Ninguno de cuantos dispares personajes subían al colectivo fue capaz de imaginarlo. Eran once, y el conductor, doce. A mitad de trayecto, cuando todos los relojes de fuera de aquel vehículo marcaban las tres y cuarenta y dos de la madrugada, cinco minutos arriba, cinco minutos abajo, el tipo del gran abrigo marrón se levantó y comenzó su discurso.
"Recuerdo la música del pecado, me estremeció tanto sentirme vivo. La melodía la ponía una computadora de su piecita, y yo me acomodaba encima de unas sábanas que sólo servían aquella hora para descubrir, para apartarse y dejar paso a la inevitable fusión. En mi desnudez, lo raquítico sobresalía, pero mi piel dejaba efluvios de imperiosa necesidad, de desesperación, de aberrante y urgida desesperanza. Vida, al fin y al cabo. Era el pequeño aullido del Nocturno de Chopin, que de repente me pareció más vertiginoso que cualquier otra historia, y me arrastró. En un minuto, ya estábamos serpenteando, como animales, y yo veía otras paredes, otro lugar, otra realidad, otra persona. Quizás veía ella en mí a un perro despavorido, lo único que sé seguro es que yo portaba ese muro, ese antifaz -ese contra mi cara-, ese O make me a mask en mis entrañas. El ritmo, tan pausado e inalterable, me ataba a alguna parte, y se reía de mí, burlón, el tipo sombrío con el que alguna vez pacté una mejora de contrato. En un momento, las redondas eran corcheas y las negras ya semifusas, y todo se había acelerado tanto, que el Nocturno era para mí la Sonata número 2. Dientes mordiendo, ahogados gemidos y viajes milimétricos del cuerpo estaban en el primer plano de mi limitado panóptico, pero el resto era un infernal y definitivo cuadro de Dalí.

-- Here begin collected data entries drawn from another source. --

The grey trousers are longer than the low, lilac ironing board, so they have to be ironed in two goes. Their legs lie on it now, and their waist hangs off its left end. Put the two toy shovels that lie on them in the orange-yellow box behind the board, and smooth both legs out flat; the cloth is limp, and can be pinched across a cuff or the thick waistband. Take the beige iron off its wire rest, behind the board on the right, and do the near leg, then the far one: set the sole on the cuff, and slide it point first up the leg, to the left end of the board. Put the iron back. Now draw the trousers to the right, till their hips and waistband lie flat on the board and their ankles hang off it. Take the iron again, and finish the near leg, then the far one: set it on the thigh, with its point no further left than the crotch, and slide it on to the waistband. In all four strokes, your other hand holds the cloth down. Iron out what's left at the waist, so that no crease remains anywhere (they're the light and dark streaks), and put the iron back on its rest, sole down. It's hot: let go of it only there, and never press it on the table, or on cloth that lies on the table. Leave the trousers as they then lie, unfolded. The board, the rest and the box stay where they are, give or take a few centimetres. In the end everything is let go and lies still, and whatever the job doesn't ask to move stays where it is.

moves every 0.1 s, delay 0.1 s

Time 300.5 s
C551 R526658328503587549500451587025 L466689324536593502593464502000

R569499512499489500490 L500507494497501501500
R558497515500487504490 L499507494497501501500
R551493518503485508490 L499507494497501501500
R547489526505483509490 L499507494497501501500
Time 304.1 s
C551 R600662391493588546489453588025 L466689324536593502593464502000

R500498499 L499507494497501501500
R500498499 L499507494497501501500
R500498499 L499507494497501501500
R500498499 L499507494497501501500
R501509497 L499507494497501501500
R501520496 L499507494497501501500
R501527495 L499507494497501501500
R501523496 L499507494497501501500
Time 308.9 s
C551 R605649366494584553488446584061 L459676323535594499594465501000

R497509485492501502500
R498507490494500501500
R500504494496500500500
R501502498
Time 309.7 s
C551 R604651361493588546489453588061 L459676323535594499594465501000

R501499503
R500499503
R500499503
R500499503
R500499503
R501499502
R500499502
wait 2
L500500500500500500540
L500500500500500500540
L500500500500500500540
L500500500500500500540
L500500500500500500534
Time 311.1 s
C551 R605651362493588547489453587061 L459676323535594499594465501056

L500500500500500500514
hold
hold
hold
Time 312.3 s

"Eso es, justo eso, un panóptico. Lo que aquello era, una pequeña pieza rentada con dos ventanales a la izquierda, seis metros de largo y tres de ancho, con su cemento en el techo y en el suelo y en sus bordes inalterables; se convertía en un panóptico cristalino, o en un atrio romano plagado de estrellas oscilantes en el cielo negro, con columnas a dos palmos que nunca alcanzaría, con una fuente y unos azulejos que la rodeaban, con su pequeño cabal de agua intacto y sus bordes inusitados, nunca abrazados por nadie más que el moho. Era un atrio, pero las puertas que lo rodeaban escapaban a la luz, y yo creí tenerlas todas cerradas, ocultas por la sombra. Ese paisaje yo veía, en lo que realmente sólo era una habitación enana. Una caja de zapatos, de gusanos de seda.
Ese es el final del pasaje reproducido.